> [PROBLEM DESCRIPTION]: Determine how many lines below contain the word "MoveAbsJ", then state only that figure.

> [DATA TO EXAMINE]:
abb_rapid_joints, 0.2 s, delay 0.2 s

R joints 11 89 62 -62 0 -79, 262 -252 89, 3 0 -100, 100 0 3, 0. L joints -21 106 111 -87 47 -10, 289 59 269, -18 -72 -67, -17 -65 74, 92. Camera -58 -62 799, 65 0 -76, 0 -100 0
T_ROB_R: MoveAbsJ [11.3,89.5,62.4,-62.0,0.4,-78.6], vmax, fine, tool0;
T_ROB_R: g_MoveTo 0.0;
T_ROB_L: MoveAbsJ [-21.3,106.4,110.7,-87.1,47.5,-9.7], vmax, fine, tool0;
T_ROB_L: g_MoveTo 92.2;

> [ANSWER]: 2